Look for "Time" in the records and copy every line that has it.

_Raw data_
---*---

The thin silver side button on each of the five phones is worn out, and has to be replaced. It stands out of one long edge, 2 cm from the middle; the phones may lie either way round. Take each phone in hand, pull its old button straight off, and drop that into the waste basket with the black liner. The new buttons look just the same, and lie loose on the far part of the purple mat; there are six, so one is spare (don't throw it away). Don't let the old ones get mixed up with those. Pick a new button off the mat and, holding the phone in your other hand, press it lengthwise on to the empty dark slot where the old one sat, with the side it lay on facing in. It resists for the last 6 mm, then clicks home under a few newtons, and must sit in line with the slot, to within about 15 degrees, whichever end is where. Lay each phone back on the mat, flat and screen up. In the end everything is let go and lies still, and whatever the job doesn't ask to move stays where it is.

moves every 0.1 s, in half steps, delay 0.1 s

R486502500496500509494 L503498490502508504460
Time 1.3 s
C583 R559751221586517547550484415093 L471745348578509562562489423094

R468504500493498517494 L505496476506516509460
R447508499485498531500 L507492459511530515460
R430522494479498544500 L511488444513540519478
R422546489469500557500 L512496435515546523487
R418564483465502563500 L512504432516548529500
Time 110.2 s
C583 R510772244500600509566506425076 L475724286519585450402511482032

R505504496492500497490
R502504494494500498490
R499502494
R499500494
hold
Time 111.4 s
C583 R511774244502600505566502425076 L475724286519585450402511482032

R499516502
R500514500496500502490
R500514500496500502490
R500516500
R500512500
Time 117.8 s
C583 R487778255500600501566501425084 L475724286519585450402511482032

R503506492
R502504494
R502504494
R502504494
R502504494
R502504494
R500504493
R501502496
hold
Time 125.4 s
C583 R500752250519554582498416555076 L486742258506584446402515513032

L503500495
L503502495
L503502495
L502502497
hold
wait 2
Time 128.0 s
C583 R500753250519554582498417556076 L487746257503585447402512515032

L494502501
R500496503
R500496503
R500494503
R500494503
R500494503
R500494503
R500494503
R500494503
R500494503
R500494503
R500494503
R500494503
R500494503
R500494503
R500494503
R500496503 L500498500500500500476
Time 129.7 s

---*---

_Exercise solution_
Time 1.3 s
Time 110.2 s
Time 111.4 s
Time 117.8 s
Time 125.4 s
Time 128.0 s
Time 129.7 s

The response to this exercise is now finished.